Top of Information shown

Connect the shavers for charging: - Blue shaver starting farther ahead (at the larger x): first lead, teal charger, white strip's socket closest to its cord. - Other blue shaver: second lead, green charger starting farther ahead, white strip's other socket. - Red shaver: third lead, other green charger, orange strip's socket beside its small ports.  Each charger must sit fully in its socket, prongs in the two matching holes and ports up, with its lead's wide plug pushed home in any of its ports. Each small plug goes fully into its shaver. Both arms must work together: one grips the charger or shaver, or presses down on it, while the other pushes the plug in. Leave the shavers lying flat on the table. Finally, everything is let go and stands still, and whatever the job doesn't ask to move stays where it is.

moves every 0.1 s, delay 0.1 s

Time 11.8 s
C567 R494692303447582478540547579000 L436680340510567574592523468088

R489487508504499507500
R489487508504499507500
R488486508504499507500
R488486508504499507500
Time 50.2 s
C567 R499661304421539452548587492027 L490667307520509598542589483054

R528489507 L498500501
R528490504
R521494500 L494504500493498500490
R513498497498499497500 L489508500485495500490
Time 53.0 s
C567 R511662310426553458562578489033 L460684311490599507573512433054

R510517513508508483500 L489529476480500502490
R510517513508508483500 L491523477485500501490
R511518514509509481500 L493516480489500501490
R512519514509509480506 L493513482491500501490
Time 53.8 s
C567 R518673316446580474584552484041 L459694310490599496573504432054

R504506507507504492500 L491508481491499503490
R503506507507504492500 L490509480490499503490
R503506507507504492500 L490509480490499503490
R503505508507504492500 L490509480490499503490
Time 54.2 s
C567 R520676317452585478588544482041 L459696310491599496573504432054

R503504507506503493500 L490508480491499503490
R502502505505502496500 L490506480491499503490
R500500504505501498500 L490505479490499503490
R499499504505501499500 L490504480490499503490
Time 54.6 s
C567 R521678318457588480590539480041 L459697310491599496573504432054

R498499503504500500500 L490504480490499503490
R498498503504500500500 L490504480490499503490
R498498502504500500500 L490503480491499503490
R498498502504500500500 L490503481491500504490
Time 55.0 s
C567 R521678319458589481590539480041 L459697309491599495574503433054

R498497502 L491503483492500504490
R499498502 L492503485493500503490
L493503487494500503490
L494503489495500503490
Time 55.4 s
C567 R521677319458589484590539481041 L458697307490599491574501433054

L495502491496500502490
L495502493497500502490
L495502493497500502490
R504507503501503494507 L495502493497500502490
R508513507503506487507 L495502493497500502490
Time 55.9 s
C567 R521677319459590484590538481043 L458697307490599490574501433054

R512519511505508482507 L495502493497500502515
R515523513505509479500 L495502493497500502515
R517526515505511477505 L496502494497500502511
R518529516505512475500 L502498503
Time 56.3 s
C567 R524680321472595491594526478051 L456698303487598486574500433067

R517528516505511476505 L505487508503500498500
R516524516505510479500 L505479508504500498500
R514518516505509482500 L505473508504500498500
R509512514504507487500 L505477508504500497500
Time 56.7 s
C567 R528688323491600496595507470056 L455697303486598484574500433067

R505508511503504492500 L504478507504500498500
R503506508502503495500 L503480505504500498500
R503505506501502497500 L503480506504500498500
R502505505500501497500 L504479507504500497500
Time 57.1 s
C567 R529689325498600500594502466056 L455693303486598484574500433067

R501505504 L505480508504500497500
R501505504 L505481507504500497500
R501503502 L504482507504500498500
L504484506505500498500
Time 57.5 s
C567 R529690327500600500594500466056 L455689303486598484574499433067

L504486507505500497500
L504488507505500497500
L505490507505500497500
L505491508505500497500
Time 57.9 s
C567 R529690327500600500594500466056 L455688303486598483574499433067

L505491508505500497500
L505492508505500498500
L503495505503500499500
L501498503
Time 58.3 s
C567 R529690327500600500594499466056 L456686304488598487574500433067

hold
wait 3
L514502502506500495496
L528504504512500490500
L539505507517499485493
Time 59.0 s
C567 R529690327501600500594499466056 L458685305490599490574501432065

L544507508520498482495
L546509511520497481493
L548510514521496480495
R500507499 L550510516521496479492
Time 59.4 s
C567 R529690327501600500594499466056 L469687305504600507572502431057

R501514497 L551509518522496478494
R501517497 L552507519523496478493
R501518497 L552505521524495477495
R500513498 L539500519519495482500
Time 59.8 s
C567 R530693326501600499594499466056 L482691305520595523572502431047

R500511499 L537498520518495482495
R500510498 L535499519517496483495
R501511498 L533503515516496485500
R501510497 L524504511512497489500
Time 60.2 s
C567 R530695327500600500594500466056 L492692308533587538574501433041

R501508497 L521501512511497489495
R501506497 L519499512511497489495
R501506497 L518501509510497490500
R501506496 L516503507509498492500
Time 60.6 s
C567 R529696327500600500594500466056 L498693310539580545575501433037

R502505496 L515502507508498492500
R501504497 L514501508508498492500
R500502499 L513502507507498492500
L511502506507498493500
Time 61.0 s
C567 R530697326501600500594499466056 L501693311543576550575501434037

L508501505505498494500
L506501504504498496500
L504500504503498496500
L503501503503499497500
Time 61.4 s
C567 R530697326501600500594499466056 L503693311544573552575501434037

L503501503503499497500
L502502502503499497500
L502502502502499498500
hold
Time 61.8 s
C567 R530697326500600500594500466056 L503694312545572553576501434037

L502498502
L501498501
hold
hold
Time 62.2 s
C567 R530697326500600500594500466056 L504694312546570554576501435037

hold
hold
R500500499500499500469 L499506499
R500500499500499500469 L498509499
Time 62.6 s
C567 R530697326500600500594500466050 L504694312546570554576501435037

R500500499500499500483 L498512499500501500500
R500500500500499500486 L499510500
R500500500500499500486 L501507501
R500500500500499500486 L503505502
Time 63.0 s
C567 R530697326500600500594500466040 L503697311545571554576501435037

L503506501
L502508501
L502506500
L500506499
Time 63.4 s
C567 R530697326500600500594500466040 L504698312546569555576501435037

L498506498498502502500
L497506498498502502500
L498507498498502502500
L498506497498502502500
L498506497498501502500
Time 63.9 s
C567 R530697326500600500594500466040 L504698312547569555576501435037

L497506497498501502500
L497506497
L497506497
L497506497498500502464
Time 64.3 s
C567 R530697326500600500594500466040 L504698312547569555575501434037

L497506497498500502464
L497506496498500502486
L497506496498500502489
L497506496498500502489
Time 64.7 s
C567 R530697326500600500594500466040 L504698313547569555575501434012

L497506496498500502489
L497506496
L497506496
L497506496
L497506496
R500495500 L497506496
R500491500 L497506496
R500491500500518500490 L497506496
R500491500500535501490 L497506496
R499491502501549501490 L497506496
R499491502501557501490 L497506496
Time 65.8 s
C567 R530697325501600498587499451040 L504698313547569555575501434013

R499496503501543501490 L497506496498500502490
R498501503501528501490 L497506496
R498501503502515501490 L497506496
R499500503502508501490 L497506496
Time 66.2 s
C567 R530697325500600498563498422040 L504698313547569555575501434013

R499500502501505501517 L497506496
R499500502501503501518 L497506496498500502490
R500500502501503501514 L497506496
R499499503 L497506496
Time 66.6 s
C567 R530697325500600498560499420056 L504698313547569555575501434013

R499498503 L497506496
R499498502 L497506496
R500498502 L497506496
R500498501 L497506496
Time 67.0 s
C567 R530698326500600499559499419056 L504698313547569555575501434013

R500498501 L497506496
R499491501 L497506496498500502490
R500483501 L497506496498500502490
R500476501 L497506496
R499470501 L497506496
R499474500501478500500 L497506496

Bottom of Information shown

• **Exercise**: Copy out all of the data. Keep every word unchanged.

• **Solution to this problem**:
Connect the shavers for charging: - Blue shaver starting farther ahead (at the larger x): first lead, teal charger, white strip's socket closest to its cord. - Other blue shaver: second lead, green charger starting farther ahead, white strip's other socket. - Red shaver: third lead, other green charger, orange strip's socket beside its small ports.  Each charger must sit fully in its socket, prongs in the two matching holes and ports up, with its lead's wide plug pushed home in any of its ports. Each small plug goes fully into its shaver. Both arms must work together: one grips the charger or shaver, or presses down on it, while the other pushes the plug in. Leave the shavers lying flat on the table. Finally, everything is let go and stands still, and whatever the job doesn't ask to move stays where it is.

moves every 0.1 s, delay 0.1 s

Time 11.8 s
C567 R494692303447582478540547579000 L436680340510567574592523468088

R489487508504499507500
R489487508504499507500
R488486508504499507500
R488486508504499507500
Time 50.2 s
C567 R499661304421539452548587492027 L490667307520509598542589483054

R528489507 L498500501
R528490504
R521494500 L494504500493498500490
R513498497498499497500 L489508500485495500490
Time 53.0 s
C567 R511662310426553458562578489033 L460684311490599507573512433054

R510517513508508483500 L489529476480500502490
R510517513508508483500 L491523477485500501490
R511518514509509481500 L493516480489500501490
R512519514509509480506 L493513482491500501490
Time 53.8 s
C567 R518673316446580474584552484041 L459694310490599496573504432054

R504506507507504492500 L491508481491499503490
R503506507507504492500 L490509480490499503490
R503506507507504492500 L490509480490499503490
R503505508507504492500 L490509480490499503490
Time 54.2 s
C567 R520676317452585478588544482041 L459696310491599496573504432054

R503504507506503493500 L490508480491499503490
R502502505505502496500 L490506480491499503490
R500500504505501498500 L490505479490499503490
R499499504505501499500 L490504480490499503490
Time 54.6 s
C567 R521678318457588480590539480041 L459697310491599496573504432054

R498499503504500500500 L490504480490499503490
R498498503504500500500 L490504480490499503490
R498498502504500500500 L490503480491499503490
R498498502504500500500 L490503481491500504490
Time 55.0 s
C567 R521678319458589481590539480041 L459697309491599495574503433054

R498497502 L491503483492500504490
R499498502 L492503485493500503490
L493503487494500503490
L494503489495500503490
Time 55.4 s
C567 R521677319458589484590539481041 L458697307490599491574501433054

L495502491496500502490
L495502493497500502490
L495502493497500502490
R504507503501503494507 L495502493497500502490
R508513507503506487507 L495502493497500502490
Time 55.9 s
C567 R521677319459590484590538481043 L458697307490599490574501433054

R512519511505508482507 L495502493497500502515
R515523513505509479500 L495502493497500502515
R517526515505511477505 L496502494497500502511
R518529516505512475500 L502498503
Time 56.3 s
C567 R524680321472595491594526478051 L456698303487598486574500433067

R517528516505511476505 L505487508503500498500
R516524516505510479500 L505479508504500498500
R514518516505509482500 L505473508504500498500
R509512514504507487500 L505477508504500497500
Time 56.7 s
C567 R528688323491600496595507470056 L455697303486598484574500433067

R505508511503504492500 L504478507504500498500
R503506508502503495500 L503480505504500498500
R503505506501502497500 L503480506504500498500
R502505505500501497500 L504479507504500497500
Time 57.1 s
C567 R529689325498600500594502466056 L455693303486598484574500433067

R501505504 L505480508504500497500
R501505504 L505481507504500497500
R501503502 L504482507504500498500
L504484506505500498500
Time 57.5 s
C567 R529690327500600500594500466056 L455689303486598484574499433067

L504486507505500497500
L504488507505500497500
L505490507505500497500
L505491508505500497500
Time 57.9 s
C567 R529690327500600500594500466056 L455688303486598483574499433067

L505491508505500497500
L505492508505500498500
L503495505503500499500
L501498503
Time 58.3 s
C567 R529690327500600500594499466056 L456686304488598487574500433067

hold
wait 3
L514502502506500495496
L528504504512500490500
L539505507517499485493
Time 59.0 s
C567 R529690327501600500594499466056 L458685305490599490574501432065

L544507508520498482495
L546509511520497481493
L548510514521496480495
R500507499 L550510516521496479492
Time 59.4 s
C567 R529690327501600500594499466056 L469687305504600507572502431057

R501514497 L551509518522496478494
R501517497 L552507519523496478493
R501518497 L552505521524495477495
R500513498 L539500519519495482500
Time 59.8 s
C567 R530693326501600499594499466056 L482691305520595523572502431047

R500511499 L537498520518495482495
R500510498 L535499519517496483495
R501511498 L533503515516496485500
R501510497 L524504511512497489500
Time 60.2 s
C567 R530695327500600500594500466056 L492692308533587538574501433041

R501508497 L521501512511497489495
R501506497 L519499512511497489495
R501506497 L518501509510497490500
R501506496 L516503507509498492500
Time 60.6 s
C567 R529696327500600500594500466056 L498693310539580545575501433037

R502505496 L515502507508498492500
R501504497 L514501508508498492500
R500502499 L513502507507498492500
L511502506507498493500
Time 61.0 s
C567 R530697326501600500594499466056 L501693311543576550575501434037

L508501505505498494500
L506501504504498496500
L504500504503498496500
L503501503503499497500
Time 61.4 s
C567 R530697326501600500594499466056 L503693311544573552575501434037

L503501503503499497500
L502502502503499497500
L502502502502499498500
hold
Time 61.8 s
C567 R530697326500600500594500466056 L503694312545572553576501434037

L502498502
L501498501
hold
hold
Time 62.2 s
C567 R530697326500600500594500466056 L504694312546570554576501435037

hold
hold
R500500499500499500469 L499506499
R500500499500499500469 L498509499
Time 62.6 s
C567 R530697326500600500594500466050 L504694312546570554576501435037

R500500499500499500483 L498512499500501500500
R500500500500499500486 L499510500
R500500500500499500486 L501507501
R500500500500499500486 L503505502
Time 63.0 s
C567 R530697326500600500594500466040 L503697311545571554576501435037

L503506501
L502508501
L502506500
L500506499
Time 63.4 s
C567 R530697326500600500594500466040 L504698312546569555576501435037

L498506498498502502500
L497506498498502502500
L498507498498502502500
L498506497498502502500
L498506497498501502500
Time 63.9 s
C567 R530697326500600500594500466040 L504698312547569555576501435037

L497506497498501502500
L497506497
L497506497
L497506497498500502464
Time 64.3 s
C567 R530697326500600500594500466040 L504698312547569555575501434037

L497506497498500502464
L497506496498500502486
L497506496498500502489
L497506496498500502489
Time 64.7 s
C567 R530697326500600500594500466040 L504698313547569555575501434012

L497506496498500502489
L497506496
L497506496
L497506496
L497506496
R500495500 L497506496
R500491500 L497506496
R500491500500518500490 L497506496
R500491500500535501490 L497506496
R499491502501549501490 L497506496
R499491502501557501490 L497506496
Time 65.8 s
C567 R530697325501600498587499451040 L504698313547569555575501434013

R499496503501543501490 L497506496498500502490
R498501503501528501490 L497506496
R498501503502515501490 L497506496
R499500503502508501490 L497506496
Time 66.2 s
C567 R530697325500600498563498422040 L504698313547569555575501434013

R499500502501505501517 L497506496
R499500502501503501518 L497506496498500502490
R500500502501503501514 L497506496
R499499503 L497506496
Time 66.6 s
C567 R530697325500600498560499420056 L504698313547569555575501434013

R499498503 L497506496
R499498502 L497506496
R500498502 L497506496
R500498501 L497506496
Time 67.0 s
C567 R530698326500600499559499419056 L504698313547569555575501434013

R500498501 L497506496
R499491501 L497506496498500502490
R500483501 L497506496498500502490
R500476501 L497506496
R499470501 L497506496
R499474500501478500500 L497506496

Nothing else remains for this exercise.